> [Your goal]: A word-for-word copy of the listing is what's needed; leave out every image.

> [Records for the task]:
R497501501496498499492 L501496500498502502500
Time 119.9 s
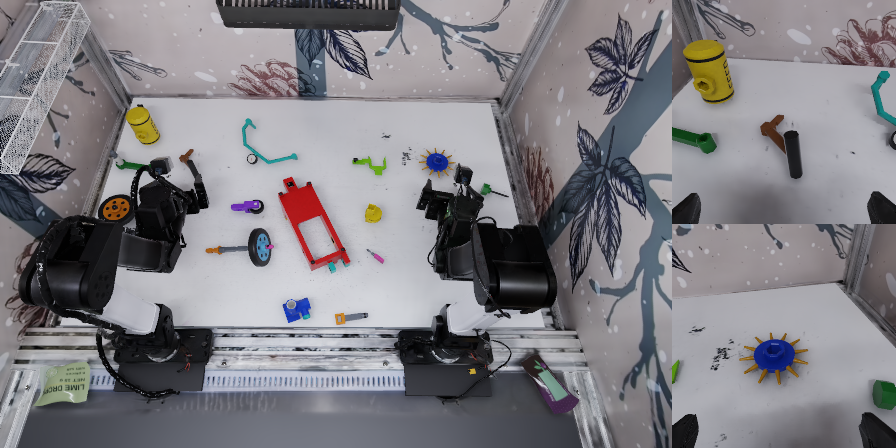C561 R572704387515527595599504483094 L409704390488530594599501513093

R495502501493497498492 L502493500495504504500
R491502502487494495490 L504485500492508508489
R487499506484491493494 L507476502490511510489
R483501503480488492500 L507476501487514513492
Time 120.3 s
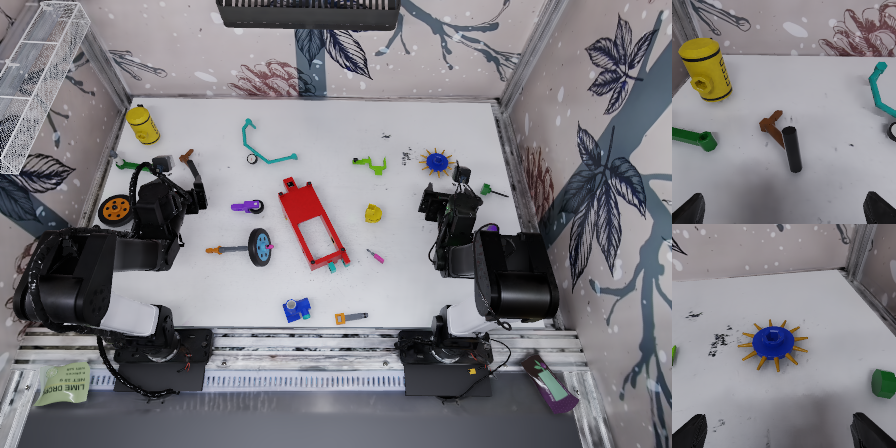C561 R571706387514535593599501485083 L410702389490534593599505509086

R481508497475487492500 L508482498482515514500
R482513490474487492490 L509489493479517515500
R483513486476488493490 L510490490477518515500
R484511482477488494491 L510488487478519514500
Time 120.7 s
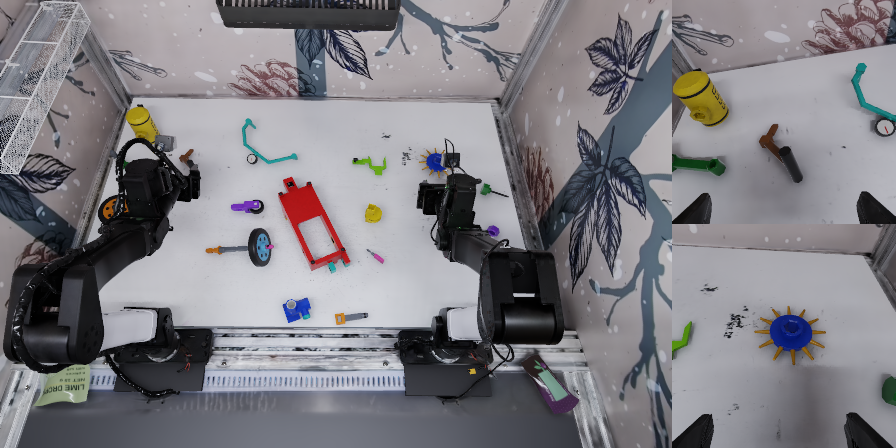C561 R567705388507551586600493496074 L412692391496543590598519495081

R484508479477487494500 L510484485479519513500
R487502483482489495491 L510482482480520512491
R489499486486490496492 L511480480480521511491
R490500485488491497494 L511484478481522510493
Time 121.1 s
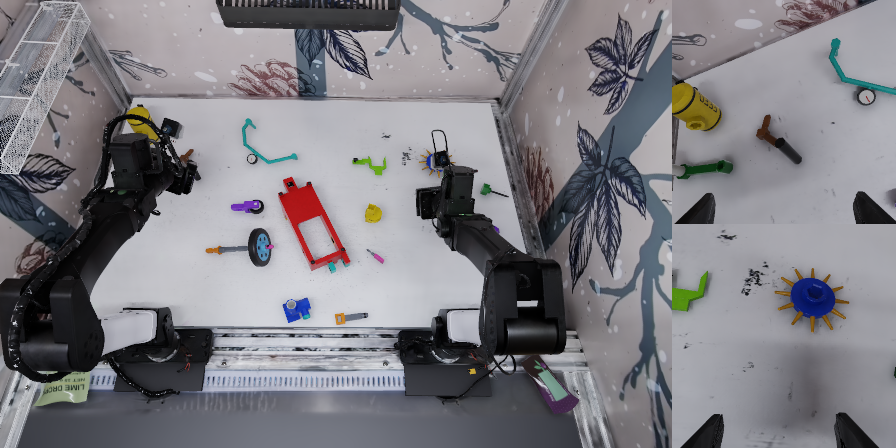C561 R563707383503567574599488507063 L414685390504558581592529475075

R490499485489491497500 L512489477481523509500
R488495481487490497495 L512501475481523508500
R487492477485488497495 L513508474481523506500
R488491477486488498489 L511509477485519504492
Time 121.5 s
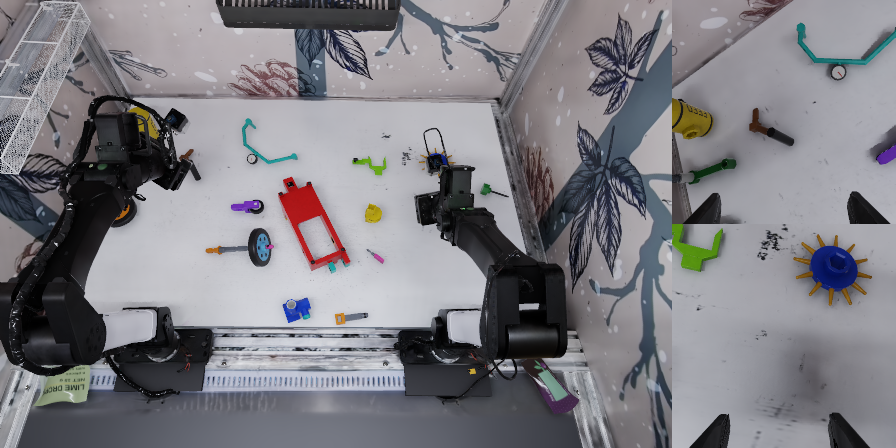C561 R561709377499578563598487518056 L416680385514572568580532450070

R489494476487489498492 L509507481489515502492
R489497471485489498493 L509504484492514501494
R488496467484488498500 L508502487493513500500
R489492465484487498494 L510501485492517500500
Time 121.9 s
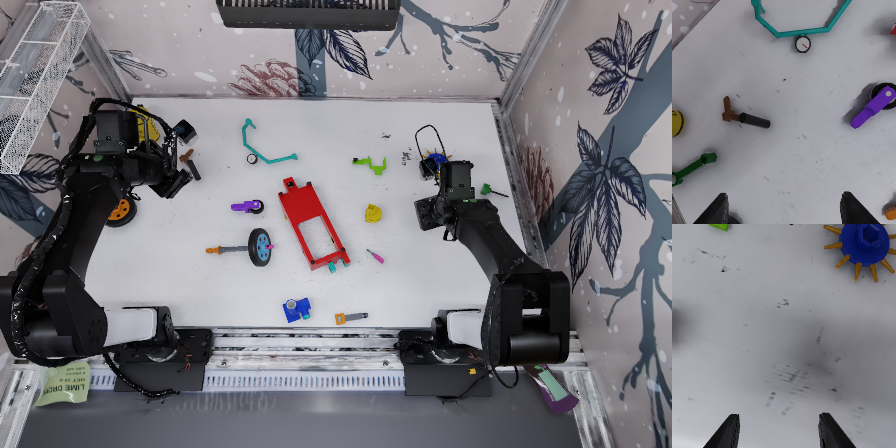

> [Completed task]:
R497501501496498499492 L501496500498502502500
Time 119.9 s
C561 R572704387515527595599504483094 L409704390488530594599501513093

R495502501493497498492 L502493500495504504500
R491502502487494495490 L504485500492508508489
R487499506484491493494 L507476502490511510489
R483501503480488492500 L507476501487514513492
Time 120.3 s
C561 R571706387514535593599501485083 L410702389490534593599505509086

R481508497475487492500 L508482498482515514500
R482513490474487492490 L509489493479517515500
R483513486476488493490 L510490490477518515500
R484511482477488494491 L510488487478519514500
Time 120.7 s
C561 R567705388507551586600493496074 L412692391496543590598519495081

R484508479477487494500 L510484485479519513500
R487502483482489495491 L510482482480520512491
R489499486486490496492 L511480480480521511491
R490500485488491497494 L511484478481522510493
Time 121.1 s
C561 R563707383503567574599488507063 L414685390504558581592529475075

R490499485489491497500 L512489477481523509500
R488495481487490497495 L512501475481523508500
R487492477485488497495 L513508474481523506500
R488491477486488498489 L511509477485519504492
Time 121.5 s
C561 R561709377499578563598487518056 L416680385514572568580532450070

R489494476487489498492 L509507481489515502492
R489497471485489498493 L509504484492514501494
R488496467484488498500 L508502487493513500500
R489492465484487498494 L510501485492517500500
Time 121.9 s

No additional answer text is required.